No matter how many years might pass, there would never be any mistaking the vibrant, chaotic mass of orange-red curls of Stregoni Benefici.
"Hail, stranger," he called out cheerfully, shoving back his hood. He laughed when Stregoni whipped around, blue-gray eyes going wide.
"Brey!" Stregoni broke into a grin. "Well, I never! No one told me you were due to arrive today. Carmilla said they weren't sure, that little brat! She probably wanted to surprise me."
Aubrey attempted to smooth down his messy, light brown hair and returned Stregoni's smile as they drew even. "No doubt, knowing Milla. So tell me everything, Stregoni. What have I missed? How is Carmilla? Father? Gilles."
At the mention of Gilles, Aubrey's cousin who'd come to live with them when Aubrey was twelve, Stregoni's face abruptly clouded, pain flashing through his eyes before he smiled through it and recovered his levity. His fingers reached up to touch the pin nestled in his neck cloth, a beautiful enameled pink rose. It stood out bright against the dark cream stock, a lovely compliment to the deep forest green of his coat and the black winter cloak. "Your sister is doing relatively well, all things considered. I have put her on a new medicine, and I am headed there now to see how it has performed this past week, see what adjustments might be made. Lord Sangre is much the same," Stregoni said with a shrug. "Your cousin..." He grimaced and again touched the rose at his throat. "Gilles only grows worse with every passing year, I swear."

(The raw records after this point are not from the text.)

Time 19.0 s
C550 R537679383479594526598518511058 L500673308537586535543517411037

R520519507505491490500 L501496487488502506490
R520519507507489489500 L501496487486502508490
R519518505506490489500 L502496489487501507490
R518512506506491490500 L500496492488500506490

"I cannot say it surprises me," Aubrey said with a sigh.
Just days after his twelfth birthday, Sangre had brought Gilles home, and said he would be living with them from then on, and they should treat him as a brother. Why, no ever said. To this day, Aubrey did not know. So far as he knew, his Uncle George was alive and quite healthy, though he had always been an odd recluse who never left his estate.

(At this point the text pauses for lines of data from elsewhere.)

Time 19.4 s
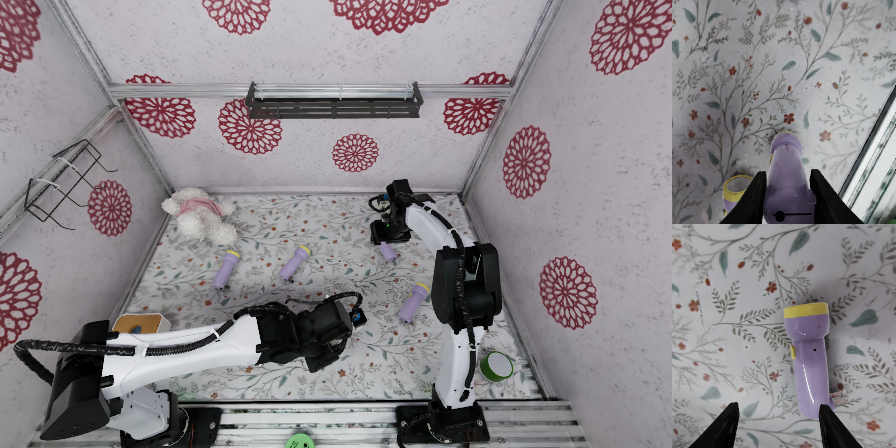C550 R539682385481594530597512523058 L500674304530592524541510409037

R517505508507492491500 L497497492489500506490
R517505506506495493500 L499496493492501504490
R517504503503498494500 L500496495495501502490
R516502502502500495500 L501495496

Perhaps he was too much of a recluse to tend his own son; Aubrey simply did not know. Nor did he really care, as Gilles had always been a brat with a bit of a mean streak who strove to ensure he made no real sense to anyone.
Of the family, Gilles was the only one who bothered to move about society, traveling to the city every other Season or so, and tend to business matters that could not be addressed from the house.
Scowling, Aubrey switched the direction of his thoughts. "Is there anything about which I should be warned?"
Stregoni winced. "Actually, there is - and it did not make sense to me until I saw you, and now I'm afraid it is all too clear."
Aubrey groaned. "What?"
"Gilles left two weeks ago on a trip for which he would not give details. Not unusual for him, but he returned yesterday with a new Pet and said only it was not for him, but a present for 'someone special'. I assumed perhaps he was courting someone, even though he and your father have never been the type to treat their Pet the way so many others do."
"Yet they keep Pets all the same," Aubrey said, mouth tight. "And now they're dragging me into it, even though I've always vehemently refused to have anything to do with the practice." He dragged a hand down his face. "Did they really buy me a Pet?"
"They have," Stregoni said, the paused before adding hesitantly. "He's quite handsome and seems friendly. I think your father is trying to extend a peace offering, or something in that vein, anyway."